Yet another book where the logo floats on the cover, and this time we get it slightly lower than halfway down the page, but David Aja's amazing covers integrate the logo well. The arrowed "h" has always been nifty, and the red dot in the middle of the "a" evokes a target. The combination of capital and lower-case letters is also neat, and the decision to keep the "y" above the foundation line was a good one, as it adds uniformity to the lettering. This has always been a good logo, and that hasn't changed!
"Rio Bravo" is the penultimate issue of the series (well, this iteration of it), and that means it's the penultimate issue of Fraction's interminable story arc. I've never loved Hawkeye as much as the masses (hey, it's a trend!), but some of the issues have been absolutely brilliant. Aja's artwork is staggering, and as he does so often, in this issue he uses wonderful silhouettes for striking effect as Clint and the tenants prepare to defend themselves against the bad guys. Aja uses a lot of panels on each page to create a wonderful sense of claustrophobia, and when Clint gets ambushed and beaten, he switches to an even more ragged line, drops in completely black panels that indicate Clint moving in and out of consciousness, and Hollingsworth changes the palette to shades of reddish-brown, as the book descends into violence and tragedy. It's a beautiful book, and it almost justifies the tremendous gap between publication dates.

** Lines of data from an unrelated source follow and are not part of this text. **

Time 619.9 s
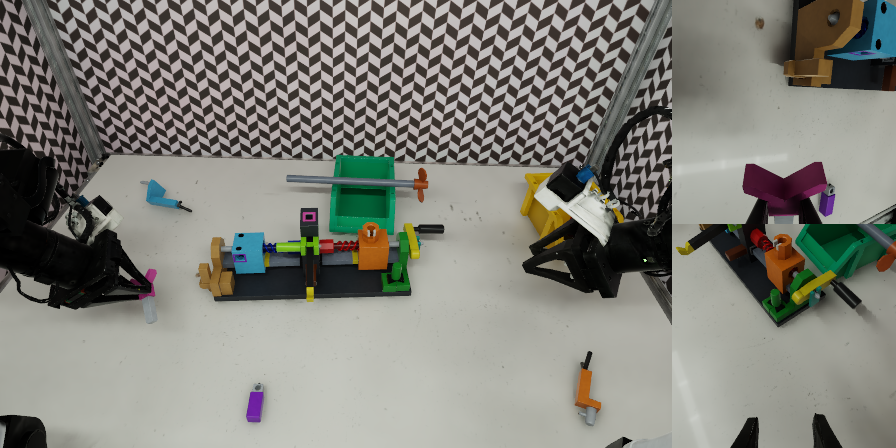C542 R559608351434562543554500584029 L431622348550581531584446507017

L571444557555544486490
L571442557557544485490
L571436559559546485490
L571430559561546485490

Fraction's story continues to drag the book down a bit, though. There's nothing wrong with the plot, but stretching it out over so many issues (it's basically the only plot Clint has been involved in throughout the entire series, and only a handful of issues - the ones in Los Angeles with Kate - have deviated from it) is trying my patience. It's not even that Fraction has offered us great insights into Clint's human condition or delved into the meaning of existence or any grand philosophical questions - he's just run in place so Aja can design marvelous works of art that might show the world in a slightly different light (the Pizza Dog issue, the deaf issue) but advance the plot not one iota. Finally, in this issue, shit hits the fan, but it's almost too late. Fraction has really pissed away a lot of goodwill on this book, which is too bad because parts of it are still very gripping. I don't think the death of the end of this earns much emotion simply because, like Gil, Fraction never spent enough time making the characters real, but he still gets to it in a compelling way and the actual structure of the death is well done. It's too bad that the book slowed to a crawl, both literally and figuratively, because it has come very close to absolute greatness, but even reading it all at once (so the breaks between issues don't exist) might not mitigate the flaws in the plot. We shall see.
Rating: ★ ★ ★ ★ ★ ★ ½ ☆ ☆ ☆
One totally Airwolf panel:
Stray Bullets: Sunshine and Roses #1 ("Kretchmeyer") by David Lapham (writer/artist) and Maria Lapham (editor). $3.50, 28 pgs, BW, Image.
Stray Bullets has used the same font forever, and it obviously works for Lapham. The slight Comic Sans feel of the lettering actually helps give it a slightly chaotic feel, which fits the general tone of the comic, while the subtitle is more staid but the off-register nature of some of the letters give it a typewritten feel to it, which fits the old-school vibe of the comic. The letters of the title almost look like they're crashing into each other, which I suppose is the point.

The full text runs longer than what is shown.